Building a Threat Intel CLI Tool in Rust

Table of Contents

Python is the default language for security tooling, but Rust offers compelling advantages for CLI tools that need to be fast, distributable as a single binary, and safe by default. Here’s how I built a threat intelligence lookup tool in Rust.

The goal

A single binary that:

  • Accepts an IP, domain, or hash as input
  • Queries VirusTotal, AbuseIPDB, and Shodan in parallel
  • Outputs a unified JSON report

Project setup

cargo init threat-lookup
cd threat-lookup
cargo add reqwest --features json,rustls-tls
cargo add tokio --features full
cargo add serde --features derive
cargo add serde_json
cargo add clap --features derive

CLI argument parsing with Clap

use clap::Parser;

#[derive(Parser, Debug)]
#[command(name = "threat-lookup")]
#[command(about = "Query threat intel APIs for IOCs")]
struct Args {
    /// The indicator to look up (IP, domain, or hash)
    indicator: String,

    /// Output format
    #[arg(short, long, default_value = "json")]
    format: String,

    /// Verbose output
    #[arg(short, long)]
    verbose: bool,
}

Parallel API queries with Tokio

The key advantage of Rust here is safe, zero-cost concurrency.

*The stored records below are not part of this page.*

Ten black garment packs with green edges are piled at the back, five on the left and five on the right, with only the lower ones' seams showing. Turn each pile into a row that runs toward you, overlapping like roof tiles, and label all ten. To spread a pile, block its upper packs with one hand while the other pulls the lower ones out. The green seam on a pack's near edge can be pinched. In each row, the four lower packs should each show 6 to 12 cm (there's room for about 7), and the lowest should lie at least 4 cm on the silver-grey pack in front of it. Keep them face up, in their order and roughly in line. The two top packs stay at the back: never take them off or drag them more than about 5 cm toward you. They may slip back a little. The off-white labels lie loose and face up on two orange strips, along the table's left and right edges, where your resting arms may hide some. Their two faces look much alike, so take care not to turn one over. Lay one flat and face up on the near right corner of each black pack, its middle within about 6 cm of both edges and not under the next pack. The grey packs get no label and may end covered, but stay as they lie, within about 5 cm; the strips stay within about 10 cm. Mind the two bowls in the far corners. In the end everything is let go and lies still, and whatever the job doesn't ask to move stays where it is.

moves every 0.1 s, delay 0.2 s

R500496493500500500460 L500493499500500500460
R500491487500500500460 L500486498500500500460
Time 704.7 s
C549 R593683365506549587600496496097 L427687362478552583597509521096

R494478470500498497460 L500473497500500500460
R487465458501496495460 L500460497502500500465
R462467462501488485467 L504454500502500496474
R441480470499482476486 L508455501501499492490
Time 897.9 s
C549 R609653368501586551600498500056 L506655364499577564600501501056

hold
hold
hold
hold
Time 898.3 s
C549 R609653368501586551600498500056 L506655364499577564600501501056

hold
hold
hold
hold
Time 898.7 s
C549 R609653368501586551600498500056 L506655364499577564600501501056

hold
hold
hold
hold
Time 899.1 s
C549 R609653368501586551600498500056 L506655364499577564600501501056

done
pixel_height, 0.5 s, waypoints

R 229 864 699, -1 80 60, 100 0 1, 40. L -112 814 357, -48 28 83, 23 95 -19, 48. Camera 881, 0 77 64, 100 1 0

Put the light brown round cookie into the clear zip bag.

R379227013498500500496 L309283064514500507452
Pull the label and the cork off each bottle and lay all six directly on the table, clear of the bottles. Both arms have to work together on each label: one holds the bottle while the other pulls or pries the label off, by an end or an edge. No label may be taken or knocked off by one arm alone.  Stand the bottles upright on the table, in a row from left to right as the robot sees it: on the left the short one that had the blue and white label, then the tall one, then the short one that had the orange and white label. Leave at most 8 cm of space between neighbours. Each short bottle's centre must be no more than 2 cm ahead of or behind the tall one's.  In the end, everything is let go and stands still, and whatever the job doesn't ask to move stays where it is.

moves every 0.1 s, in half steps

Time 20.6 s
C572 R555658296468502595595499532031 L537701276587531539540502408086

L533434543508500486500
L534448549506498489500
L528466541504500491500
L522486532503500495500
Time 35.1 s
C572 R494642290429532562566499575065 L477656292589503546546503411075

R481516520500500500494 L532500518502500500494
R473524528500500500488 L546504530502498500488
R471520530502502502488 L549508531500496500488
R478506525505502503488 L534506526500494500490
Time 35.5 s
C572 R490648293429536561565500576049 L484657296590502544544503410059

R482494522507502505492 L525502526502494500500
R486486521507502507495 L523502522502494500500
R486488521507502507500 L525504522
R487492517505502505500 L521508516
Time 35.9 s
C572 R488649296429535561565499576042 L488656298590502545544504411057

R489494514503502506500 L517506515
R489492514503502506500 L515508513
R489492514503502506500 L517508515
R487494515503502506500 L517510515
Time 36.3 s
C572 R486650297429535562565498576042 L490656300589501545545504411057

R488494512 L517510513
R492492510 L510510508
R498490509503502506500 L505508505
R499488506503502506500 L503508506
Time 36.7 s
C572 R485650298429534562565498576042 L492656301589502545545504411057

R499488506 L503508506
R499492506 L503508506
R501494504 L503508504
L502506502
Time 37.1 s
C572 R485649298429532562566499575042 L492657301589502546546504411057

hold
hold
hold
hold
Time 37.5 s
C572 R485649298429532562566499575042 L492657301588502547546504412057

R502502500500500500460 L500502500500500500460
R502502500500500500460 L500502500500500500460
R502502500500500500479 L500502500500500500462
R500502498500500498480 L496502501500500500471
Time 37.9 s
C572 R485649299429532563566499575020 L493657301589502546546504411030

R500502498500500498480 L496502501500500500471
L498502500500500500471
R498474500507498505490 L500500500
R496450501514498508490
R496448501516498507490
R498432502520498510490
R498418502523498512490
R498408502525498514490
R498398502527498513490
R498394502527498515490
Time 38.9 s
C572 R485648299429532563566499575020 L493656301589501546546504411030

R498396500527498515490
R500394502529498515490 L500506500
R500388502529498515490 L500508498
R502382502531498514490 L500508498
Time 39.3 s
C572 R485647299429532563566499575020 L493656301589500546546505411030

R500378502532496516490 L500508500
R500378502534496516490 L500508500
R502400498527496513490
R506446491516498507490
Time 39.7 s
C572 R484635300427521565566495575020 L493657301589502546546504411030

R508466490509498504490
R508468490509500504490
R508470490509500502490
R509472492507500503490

All three API calls happen simultaneously:

use tokio::join;

async fn lookup(indicator: &str) -> Result<Report, Box<dyn std::error::Error>> {
    let (vt, abuse, shodan) = join!(
        query_virustotal(indicator),
        query_abuseipdb(indicator),
        query_shodan(indicator),
    );

    Ok(Report {
        indicator: indicator.to_string(),
        virustotal: vt.ok(),
        abuseipdb: abuse.ok(),
        shodan: shodan.ok(),
    })
}

Error handling

Rust forces you to handle errors explicitly — no silent None returns or uncaught exceptions:

async fn query_virustotal(indicator: &str) -> Result<VTResponse, LookupError> {
    let api_key = std::env::var("VT_API_KEY")
        .map_err(|_| LookupError::MissingApiKey("VT_API_KEY"))?;

    let resp = reqwest::get(format!(
        "https://www.virustotal.com/api/v3/ip_addresses/{}",
        indicator
    ))
    .await
    .map_err(LookupError::Network)?
    .json::<VTResponse>()
    .await
    .map_err(LookupError::Parse)?;

    Ok(resp)
}

Building and distributing

# Build a static binary (works on any Linux)
cargo build --release --target x86_64-unknown-linux-musl

# Result: a single 5MB binary with no runtime dependencies
ls -lh target/x86_64-unknown-linux-musl/release/threat-lookup

This is where Rust really shines for security tooling. Ship a single binary to any endpoint — no Python environment, no dependency conflicts, no pip install on a compromised system.

Performance comparison

Quick benchmark against an equivalent Python implementation:

MetricPythonRust
Cold start340ms12ms
3 API lookups (parallel)1.8s1.2s
Binary size~45MB (PyInstaller)5MB
Memory usage48MB8MB

The network latency dominates, but the startup time and resource usage make Rust a clear winner for CLI tools that run frequently.

Next steps

I’m planning to add local caching with SQLite (via rusqlite) and a TUI interface using ratatui for interactive investigations.